Una mujer ha usado el mismo vestido por más de 100 días seguidos a raíz de un nuevo "challenge"

Es difícil que un challenge le deje un mensaje a las personas, pero este de un vestido cambió la vida de una mujer

Cuando un challenge se apodera de Internet, es difícil de ignorar debido a lo rápido que puede volverse viral en las redes sociales, desde bañarse con agua helada hasta usar una almohada como prenda de ropa. Ahora un nuevo desafío ha visto la luz y consiste en usar un vestido por varios días seguidos con el fin de ayudar a salvar el planeta, pero una mujer lo ha llevado al extremo.

Sarah Robbins-Cole ciertamente ha sacado el valor de su dinero con su vestido negro de manga larga y hasta la rodilla, ya que lo usa para trabajar, mientras camina, para relajarse en el sofá e incluso el día de Navidad. De hecho, la mujer de 52 años ha llevado esta prenda hecha de lana de origen sostenible durante 100 días seguidos.

Sarah se unió a este challenge de vestimenta de 100 días el 16 de septiembre de 2020 en un intento por vivir sin moda rápida y ayudar a salvar el planeta, y lo disfrutó tanto que se propuso un nuevo desafío para este año. 

“Para mi sorpresa, usar el mismo vestido durante 100 días seguidos no quitó nada de mi vida. En cambio, me ha inspirado a dar un paso más y no comprar ropa o accesorios nuevos entre el 1 de enero de 2021 y el 1 de enero de 2022”, comentó la mujer. “Me di cuenta de que, a mi edad, tengo ropa para cada ocasión y si necesito un vestido de gala, ¡desempolvo uno que lleva en mi armario desde 1992!”.

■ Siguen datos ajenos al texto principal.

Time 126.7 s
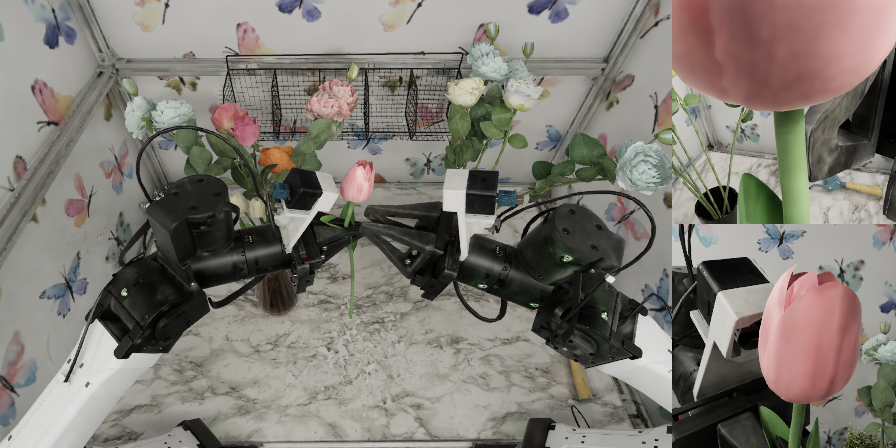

Según reseña el portal Mirror, Sarah fue una de las 250 mujeres que aceptaron el challenge de los 100 días, dirigido por una reconocida marca de ropa de Estados Unidos. El vestido fue diseñado para mostrar a las participantes cómo el uso de una sola prenda cambiaría sus hábitos de gasto, reduciría la carga de ropa sucia y al no comprar moda rápida ayudaría a salvar el planeta.

"Vi el challenge por primera vez en las redes sociales y pensé ¿por qué no?" dijo Sarah.

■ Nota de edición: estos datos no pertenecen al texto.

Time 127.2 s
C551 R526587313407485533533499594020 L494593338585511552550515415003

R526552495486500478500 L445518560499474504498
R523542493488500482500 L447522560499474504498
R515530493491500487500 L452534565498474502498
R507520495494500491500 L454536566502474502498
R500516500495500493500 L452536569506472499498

A los participantes se les permitió lavar y secar el vestido durante la noche, pero si estaban despiertos, se esperaba que lo usaran. Y cualquiera que completara el desafío ganaría un vale de $100 para gastar en un nuevo vestido y lana.

Sarah, que acaba de comenzar un año sabático y está en medio de un programa de doctorado en liderazgo educativo, dice que su vestuario repetitivo no solo simplificó su vida, sino que también le enseñó sobre algo que ella llama "efecto reflector".

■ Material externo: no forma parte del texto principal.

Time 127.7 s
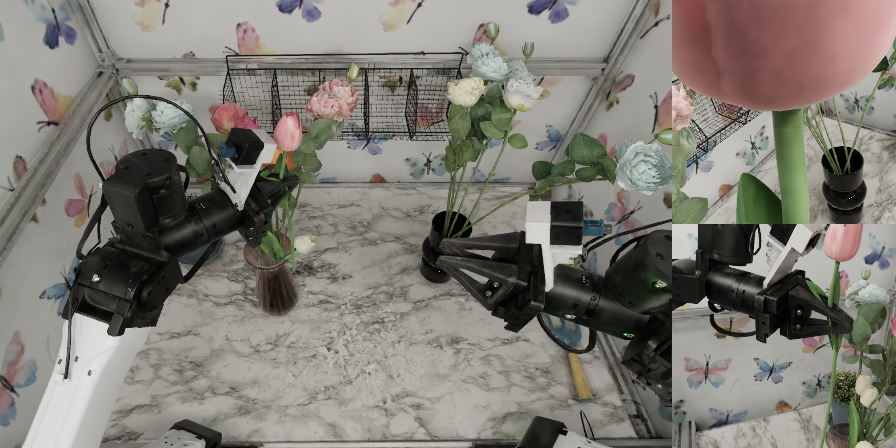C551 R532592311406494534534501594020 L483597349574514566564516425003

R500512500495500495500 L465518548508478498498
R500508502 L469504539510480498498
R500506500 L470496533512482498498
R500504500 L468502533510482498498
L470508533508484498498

“El efecto reflector es esa sensación de que todo el mundo te está mirando cuando, en realidad, probablemente no lo estén”, dijo. "Usar el mismo vestido durante tanto tiempo me ayudó a evitar ese sentimiento".

La única parte realmente difícil de todo el desafío, según Sarah, fue tener que publicar una nueva apariencia todos los días en las redes sociales. La mujer dijo: “les advertí a mis compañeros universitarios que aceptaría el desafío porque me verían con el mismo vestido todos los días, lo que podría resultarles extraño”.

Sarah se sorprendió por la cantidad de seguidores que atraía, incluidos algunos hombres muy guapos, que llegaban a sus páginas de Instagram, que temía que no fueran quienes decían ser.

También recibió algunos comentarios íntimos e inapropiados por parte de extraños, a quienes terminó bloqueando. Pero, en general, tuvo una experiencia muy perspicaz y valiosa, diciendo: “el vestido era cómodo, fácil de usar y sin complicaciones. Fue tan sencillo levantarse y vestirse con lo mismo. Me ahorró mucho tiempo y fue sencillo combinarlo con accesorios”.

"Este challenge me hizo pensar en cuánta ropa termina en el vertedero, cuánta agua se usa para lavar el algodón y cómo no sabemos realmente si las prendas que compramos también están hechas de manera ética", concluyó.